Editing the same array in the extension seems not to work, too:
using System;
using System.Linq;
public static class Extensions
{
public static void Add<T>(this T[] _self, T item)
{
Array.Resize(ref _self, _self.Length + 1);
_self[_self.Length - 1] = item;
}
}
public class Program
{
public static void Main()
{
string[] test = { "Hello" };
test = test.Concat(new string[] { "cruel" }).ToArray();
test.Add("but funny");
Console.WriteLine(String.Join(" ", test) + " world");
}
}
What did I get wrong here, how can I use it as extension?
.dotNet fiddle: https://dotnetfiddle.net/9os8nY or https://dotnetfiddle.net/oLfwRD
(It would be great to find a way so I can keep the call test.Add("item");
)
You are assigning a new reference to the argument,it won't change the actual array unless you pass it as ref
parameter. Since this is an extension method it's not an option. So consider using a normal method:
public static void Add<T>(ref T[] _self, T item)
{
_self = _self.Concat(new T[] { item }).ToArray();
}
Add(ref test, "but funny");
Or if you insist on using extension methods you need to make the array second parameter in order to use ref:
public static void AddTo<T>(this T item, ref T[] arr, )
{
arr = arr.Concat(new T[] { item }).ToArray();
}
"but funny".AddTo(ref test);
Array.Resize
doesn't work.
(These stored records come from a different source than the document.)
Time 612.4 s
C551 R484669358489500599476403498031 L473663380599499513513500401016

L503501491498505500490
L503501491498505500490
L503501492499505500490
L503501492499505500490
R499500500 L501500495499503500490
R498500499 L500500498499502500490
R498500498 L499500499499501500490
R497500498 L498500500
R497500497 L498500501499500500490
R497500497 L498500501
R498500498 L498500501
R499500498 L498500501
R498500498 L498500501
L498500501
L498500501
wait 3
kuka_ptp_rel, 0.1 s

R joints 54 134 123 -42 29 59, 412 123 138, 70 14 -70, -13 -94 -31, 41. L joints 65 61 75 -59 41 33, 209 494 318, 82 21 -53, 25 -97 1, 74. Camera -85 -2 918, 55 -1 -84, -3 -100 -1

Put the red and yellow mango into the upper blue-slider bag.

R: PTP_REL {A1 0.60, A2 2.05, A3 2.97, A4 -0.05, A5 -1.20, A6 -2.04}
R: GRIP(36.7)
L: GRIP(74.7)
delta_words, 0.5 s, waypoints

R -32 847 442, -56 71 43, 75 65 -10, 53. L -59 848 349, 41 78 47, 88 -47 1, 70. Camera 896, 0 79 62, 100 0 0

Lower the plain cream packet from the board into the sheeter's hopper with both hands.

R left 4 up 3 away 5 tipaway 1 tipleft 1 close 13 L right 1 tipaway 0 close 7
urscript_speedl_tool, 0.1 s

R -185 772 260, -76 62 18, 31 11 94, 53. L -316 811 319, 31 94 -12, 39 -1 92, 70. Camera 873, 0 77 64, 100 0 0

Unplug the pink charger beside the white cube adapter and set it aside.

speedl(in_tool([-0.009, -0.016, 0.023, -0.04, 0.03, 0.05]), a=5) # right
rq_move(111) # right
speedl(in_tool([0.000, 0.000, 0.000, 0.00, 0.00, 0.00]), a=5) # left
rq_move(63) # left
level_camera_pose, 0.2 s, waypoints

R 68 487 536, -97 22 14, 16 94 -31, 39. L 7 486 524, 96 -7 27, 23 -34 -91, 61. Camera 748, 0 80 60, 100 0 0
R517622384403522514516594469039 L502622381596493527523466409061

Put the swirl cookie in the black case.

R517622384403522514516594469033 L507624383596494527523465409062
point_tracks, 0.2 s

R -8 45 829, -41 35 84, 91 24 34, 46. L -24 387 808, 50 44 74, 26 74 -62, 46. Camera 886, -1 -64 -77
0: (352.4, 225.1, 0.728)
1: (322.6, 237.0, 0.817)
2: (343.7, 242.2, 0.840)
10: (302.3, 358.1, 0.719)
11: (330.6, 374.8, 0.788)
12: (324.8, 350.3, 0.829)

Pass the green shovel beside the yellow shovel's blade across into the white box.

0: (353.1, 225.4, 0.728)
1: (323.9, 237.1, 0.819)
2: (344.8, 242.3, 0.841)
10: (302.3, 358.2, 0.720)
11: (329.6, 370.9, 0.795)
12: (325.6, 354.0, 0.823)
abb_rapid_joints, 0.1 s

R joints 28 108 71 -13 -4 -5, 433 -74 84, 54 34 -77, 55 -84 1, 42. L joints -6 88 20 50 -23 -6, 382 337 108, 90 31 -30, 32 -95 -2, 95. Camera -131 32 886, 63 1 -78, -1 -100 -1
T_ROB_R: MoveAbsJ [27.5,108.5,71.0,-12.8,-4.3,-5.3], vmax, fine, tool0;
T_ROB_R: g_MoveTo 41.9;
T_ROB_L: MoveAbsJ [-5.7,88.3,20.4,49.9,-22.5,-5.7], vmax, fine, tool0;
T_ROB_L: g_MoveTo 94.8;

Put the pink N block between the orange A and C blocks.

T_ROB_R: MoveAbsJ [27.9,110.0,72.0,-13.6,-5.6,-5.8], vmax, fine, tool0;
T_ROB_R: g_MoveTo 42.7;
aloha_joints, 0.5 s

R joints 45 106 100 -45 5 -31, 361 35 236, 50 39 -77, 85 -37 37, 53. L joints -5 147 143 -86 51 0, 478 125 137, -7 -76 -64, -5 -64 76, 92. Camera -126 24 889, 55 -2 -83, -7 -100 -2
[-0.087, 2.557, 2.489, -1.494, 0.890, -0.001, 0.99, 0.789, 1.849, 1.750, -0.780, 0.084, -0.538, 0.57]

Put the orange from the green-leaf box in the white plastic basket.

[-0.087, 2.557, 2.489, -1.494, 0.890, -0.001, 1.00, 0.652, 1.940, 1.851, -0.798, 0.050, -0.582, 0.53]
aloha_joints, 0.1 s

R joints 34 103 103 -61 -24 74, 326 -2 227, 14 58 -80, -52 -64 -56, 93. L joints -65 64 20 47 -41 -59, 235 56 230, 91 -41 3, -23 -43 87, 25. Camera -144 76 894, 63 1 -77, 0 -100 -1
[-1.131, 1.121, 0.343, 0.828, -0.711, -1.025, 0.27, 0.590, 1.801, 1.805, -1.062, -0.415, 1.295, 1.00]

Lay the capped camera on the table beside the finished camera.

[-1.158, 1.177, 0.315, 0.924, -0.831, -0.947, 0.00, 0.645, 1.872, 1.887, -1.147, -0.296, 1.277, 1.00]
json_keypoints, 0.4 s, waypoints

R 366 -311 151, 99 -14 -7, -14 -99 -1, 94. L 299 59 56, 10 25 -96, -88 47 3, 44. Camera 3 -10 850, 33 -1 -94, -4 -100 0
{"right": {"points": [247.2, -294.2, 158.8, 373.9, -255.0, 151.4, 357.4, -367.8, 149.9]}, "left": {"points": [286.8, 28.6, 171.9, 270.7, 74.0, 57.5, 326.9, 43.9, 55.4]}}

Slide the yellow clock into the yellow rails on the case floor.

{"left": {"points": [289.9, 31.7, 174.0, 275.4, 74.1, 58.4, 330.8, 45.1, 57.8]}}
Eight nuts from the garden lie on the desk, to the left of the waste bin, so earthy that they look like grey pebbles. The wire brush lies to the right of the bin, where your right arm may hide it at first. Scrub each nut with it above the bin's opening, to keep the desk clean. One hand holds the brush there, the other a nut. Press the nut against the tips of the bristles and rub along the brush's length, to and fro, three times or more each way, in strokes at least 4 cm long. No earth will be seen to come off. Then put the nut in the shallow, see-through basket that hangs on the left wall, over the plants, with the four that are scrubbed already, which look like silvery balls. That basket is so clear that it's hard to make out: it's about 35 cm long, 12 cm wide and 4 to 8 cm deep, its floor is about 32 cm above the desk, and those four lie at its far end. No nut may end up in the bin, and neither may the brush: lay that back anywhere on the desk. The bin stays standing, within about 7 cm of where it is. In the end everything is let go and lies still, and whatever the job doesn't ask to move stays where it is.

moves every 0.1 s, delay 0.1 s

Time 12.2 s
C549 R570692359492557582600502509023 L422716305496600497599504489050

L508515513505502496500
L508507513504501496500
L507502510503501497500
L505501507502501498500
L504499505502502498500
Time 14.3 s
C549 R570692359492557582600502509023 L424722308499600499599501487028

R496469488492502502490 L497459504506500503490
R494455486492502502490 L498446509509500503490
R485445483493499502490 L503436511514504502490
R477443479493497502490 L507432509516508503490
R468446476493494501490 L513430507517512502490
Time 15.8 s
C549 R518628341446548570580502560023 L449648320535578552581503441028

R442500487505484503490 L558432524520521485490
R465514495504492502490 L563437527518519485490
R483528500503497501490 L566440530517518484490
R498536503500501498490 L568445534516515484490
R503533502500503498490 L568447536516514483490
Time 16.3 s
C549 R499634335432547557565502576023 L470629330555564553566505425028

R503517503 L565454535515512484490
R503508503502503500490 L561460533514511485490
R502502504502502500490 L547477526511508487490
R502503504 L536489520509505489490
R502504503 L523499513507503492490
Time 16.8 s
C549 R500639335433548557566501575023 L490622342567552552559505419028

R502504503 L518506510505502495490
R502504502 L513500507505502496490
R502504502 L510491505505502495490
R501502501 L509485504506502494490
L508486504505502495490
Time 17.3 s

Because it changes the _self
, not the test
array. Now when you pass a reference type without ref
keyword, the reference is copied. It's something like this:
string[] arr1 = { "Hello" };
string[] arr2 = arr1;
Now, if you assign a new reference to arr2
, it will not change arr1
's reference.What Array.Resize
is doing is that since resizing an array is not possible, it creates a new array and copies all elements to a new array and it assigns that new reference to the parameter (_self
in this case).So it changes the where _self
points to but since _self
and test
are two different references (like arr1
and arr2
), changing one of them doesn't affect the other.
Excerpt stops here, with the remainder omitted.